A conversa, pasmem, não disse respeito a Palestina, ao Irã, a Ucrânia, ao pato laranja nem tampouco ao cavernícola.
A conversa - que pode ser ouvida aqui: https://www.instagram.com/reel/DZr9oeAxNU7/?igsh=N3F3aWo3ZTFxbG5y - disse respeito ao suposto esquerdismo de Lula.
Lula, como é óbvio, afirmou na tal conversa que nunca foi "esquerdista".
E não foi mesmo. Afinal de contas, para nós que militamos na esquerda, "esquerdismo" tem uma conotação muito específica, cuja definição clássica está na obra de Lênin que pode ser lida aqui: esquerdismo-doenca-infantil.pdf
Evidentemente, havia no passado e há no presente quem pense diferente. No início dos anos 1980, no PCB, no PCdoB e no MR8 muita gente acusava o PT em geral e Lula em particular de sermos "esquerdistas".

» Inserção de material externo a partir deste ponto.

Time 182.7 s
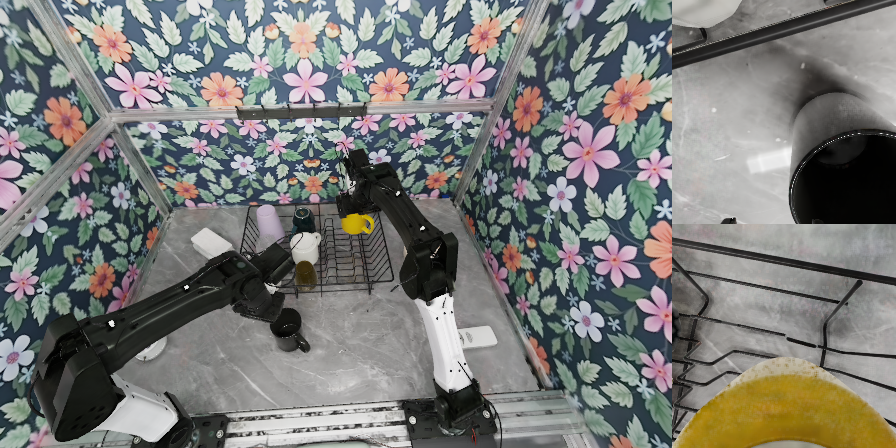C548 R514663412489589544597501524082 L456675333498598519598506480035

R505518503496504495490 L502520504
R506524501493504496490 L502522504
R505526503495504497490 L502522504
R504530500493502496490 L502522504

Mas essa sutileza - a diferença entre "esquerda" e "esquerdismo" - não é muito comum nas altas rodas do G7. Ali é mais comum usar o termo "leftist", no sentido depreciativo.
Obviamente a conversa "vazada" não parou por aí. Mas sobre as outras coisas que foram ditas, recomendo a leitura de uma polêmica entre Lula e o professor Marco Aurélio Garcia, travada há quase exatos 20 anos, mas que ajuda a enquadrar aquilo que tanto rebuliço está causando em certos meios.
A polêmica pode ser lida aqui: Folha Online - Brasil - Garcia minimiza declarações de Lula sobre a imaturidade da esquerda - 12/12/2006
A origem da polêmica foi a seguinte declaração de Lula: "Se você conhece uma pessoa muito idosa esquerdista, é porque está com problema [risos e aplausos]. Se você conhecer uma pessoa muito nova de direita, é porque também está com problema" (...) "Quem é mais de direita vai ficando mais de centro, e quem é mais de esquerda vai ficando social-democrata, menos à esquerda. As coisas vão confluindo de acordo com a quantidade de cabelos brancos, e de acordo com a responsabilidade que você tem. Não tem outro jeito" (...).
Marco Aurélio, que salvo engano ainda era o presidente nacional do PT, cargo que assumira em meio a famosa "crise dos aloprados" (nenhum dos quais era esquerdista), disse que considerava que Lula era de esquerda e acrescentou: "Eu sou mais velho do que ele, e sou de esquerda".
Moral da história: certas concepções de Lula não mudaram e - exceto para quem não o conhece de fato e talvez por isso alimente ilusões - não deveriam causar rebuliço algum.
Aliás, cá entre nós, para que Lula estivesse certo - ou seja, para que ao final prevaleça o "centro", o "caminho do meio" - será necessário que antes a esquerda consiga um grande crescimento e triunfo no mundo inteiro.
Assim, não importa o que falem, se existe alguma saída é pela esquerda.
Motivo pelo qual é fundamental a vitória de Lula nas eleições presidenciais de 2026.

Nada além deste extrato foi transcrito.